Research Design and Methods
Study Population
The cohort was established in 2002, and the study design and population have been described previously (14–17). Briefly, a cross-sectional survey was conducted in an urban community in Shanghai, China, in 2002. The first examination of 2,132 male and female participants ages 18–76 years from the Pingliang community was conducted from November 2002 to January 2003. At baseline, all participants underwent physical examination and were interviewed with standardized questionnaires. Data were collected on physician-diagnosed DM status and hypertension, family history of DM, educational background, and lifestyle factors, such as cigarette smoking, alcohol consumption, and currently used medications for hypertension and DM. Plasma glucose was measured during an oral glucose tolerance test, and serum lipid profile was assayed in all participants.

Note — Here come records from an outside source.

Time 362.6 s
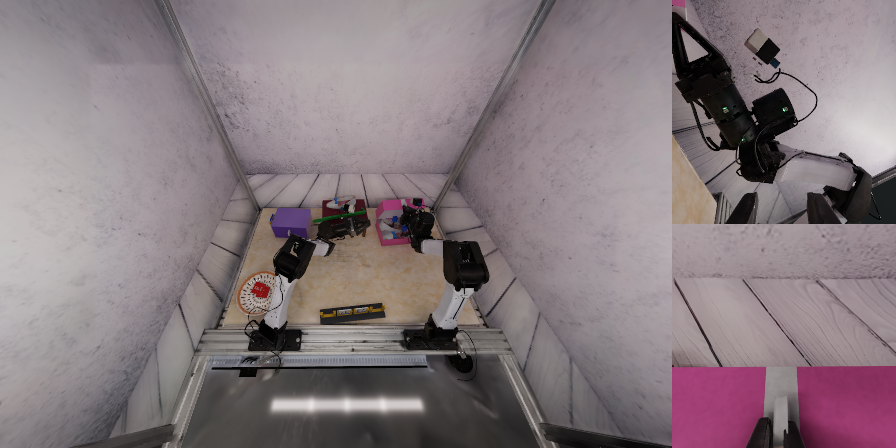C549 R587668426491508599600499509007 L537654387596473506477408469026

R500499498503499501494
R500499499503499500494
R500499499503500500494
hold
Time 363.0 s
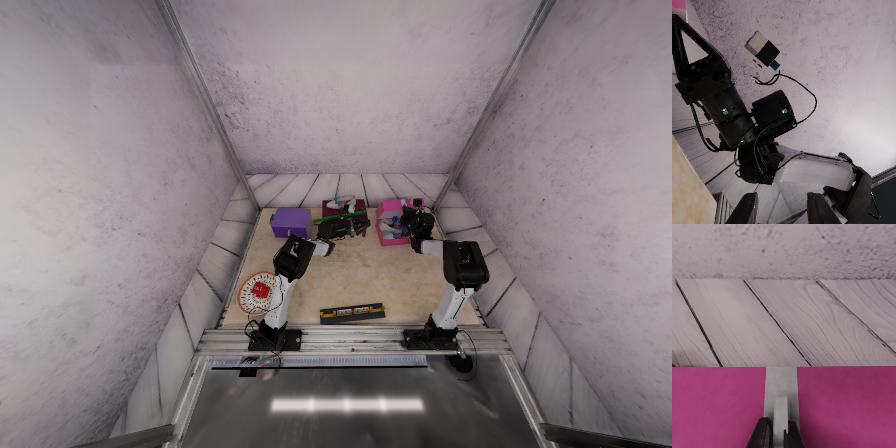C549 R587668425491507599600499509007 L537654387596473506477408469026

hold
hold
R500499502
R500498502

A total of 1,609 participants (75.5%) were included in the follow-up, which lasted from July to December 2013, but an additional follow-up was done from September to October 2014 for those unavailable for the previous one. All participants at follow-up were interviewed with the same standardized questionnaires, with the addition of information related to CVD events. After exclusion of 159 participants with previous CVD and 31 with missing data, 1,419 participants were included in the final analysis.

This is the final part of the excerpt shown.